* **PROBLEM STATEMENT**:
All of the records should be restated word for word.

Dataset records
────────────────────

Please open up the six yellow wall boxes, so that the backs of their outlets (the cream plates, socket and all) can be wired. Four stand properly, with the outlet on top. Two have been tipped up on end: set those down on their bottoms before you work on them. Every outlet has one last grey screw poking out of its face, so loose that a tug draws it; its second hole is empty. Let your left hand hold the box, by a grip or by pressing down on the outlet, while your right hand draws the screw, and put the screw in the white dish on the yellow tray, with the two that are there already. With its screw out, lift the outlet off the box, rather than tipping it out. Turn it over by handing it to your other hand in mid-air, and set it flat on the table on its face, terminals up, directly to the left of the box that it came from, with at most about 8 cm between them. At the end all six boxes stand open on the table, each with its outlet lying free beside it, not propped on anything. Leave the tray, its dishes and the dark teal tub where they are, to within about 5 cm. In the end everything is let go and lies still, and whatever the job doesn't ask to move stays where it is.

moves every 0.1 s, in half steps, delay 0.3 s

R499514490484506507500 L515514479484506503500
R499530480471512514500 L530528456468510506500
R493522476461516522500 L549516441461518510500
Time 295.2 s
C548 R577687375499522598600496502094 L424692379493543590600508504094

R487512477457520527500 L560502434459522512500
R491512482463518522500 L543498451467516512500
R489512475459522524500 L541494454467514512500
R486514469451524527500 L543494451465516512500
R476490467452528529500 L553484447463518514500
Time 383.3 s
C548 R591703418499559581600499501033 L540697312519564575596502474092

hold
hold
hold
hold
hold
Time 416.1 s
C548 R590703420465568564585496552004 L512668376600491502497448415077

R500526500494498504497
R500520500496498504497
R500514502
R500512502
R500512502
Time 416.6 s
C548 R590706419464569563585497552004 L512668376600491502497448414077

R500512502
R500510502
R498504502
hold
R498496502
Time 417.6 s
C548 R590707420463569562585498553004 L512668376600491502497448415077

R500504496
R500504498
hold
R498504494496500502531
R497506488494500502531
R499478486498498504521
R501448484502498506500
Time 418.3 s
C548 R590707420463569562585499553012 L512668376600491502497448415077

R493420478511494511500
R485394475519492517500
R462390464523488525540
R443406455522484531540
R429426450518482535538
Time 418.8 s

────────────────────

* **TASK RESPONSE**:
Please open up the six yellow wall boxes, so that the backs of their outlets (the cream plates, socket and all) can be wired. Four stand properly, with the outlet on top. Two have been tipped up on end: set those down on their bottoms before you work on them. Every outlet has one last grey screw poking out of its face, so loose that a tug draws it; its second hole is empty. Let your left hand hold the box, by a grip or by pressing down on the outlet, while your right hand draws the screw, and put the screw in the white dish on the yellow tray, with the two that are there already. With its screw out, lift the outlet off the box, rather than tipping it out. Turn it over by handing it to your other hand in mid-air, and set it flat on the table on its face, terminals up, directly to the left of the box that it came from, with at most about 8 cm between them. At the end all six boxes stand open on the table, each with its outlet lying free beside it, not propped on anything. Leave the tray, its dishes and the dark teal tub where they are, to within about 5 cm. In the end everything is let go and lies still, and whatever the job doesn't ask to move stays where it is.

moves every 0.1 s, in half steps, delay 0.3 s

R499514490484506507500 L515514479484506503500
R499530480471512514500 L530528456468510506500
R493522476461516522500 L549516441461518510500
Time 295.2 s
C548 R577687375499522598600496502094 L424692379493543590600508504094

R487512477457520527500 L560502434459522512500
R491512482463518522500 L543498451467516512500
R489512475459522524500 L541494454467514512500
R486514469451524527500 L543494451465516512500
R476490467452528529500 L553484447463518514500
Time 383.3 s
C548 R591703418499559581600499501033 L540697312519564575596502474092

hold
hold
hold
hold
hold
Time 416.1 s
C548 R590703420465568564585496552004 L512668376600491502497448415077

R500526500494498504497
R500520500496498504497
R500514502
R500512502
R500512502
Time 416.6 s
C548 R590706419464569563585497552004 L512668376600491502497448414077

R500512502
R500510502
R498504502
hold
R498496502
Time 417.6 s
C548 R590707420463569562585498553004 L512668376600491502497448415077

R500504496
R500504498
hold
R498504494496500502531
R497506488494500502531
R499478486498498504521
R501448484502498506500
Time 418.3 s
C548 R590707420463569562585499553012 L512668376600491502497448415077

R493420478511494511500
R485394475519492517500
R462390464523488525540
R443406455522484531540
R429426450518482535538
Time 418.8 s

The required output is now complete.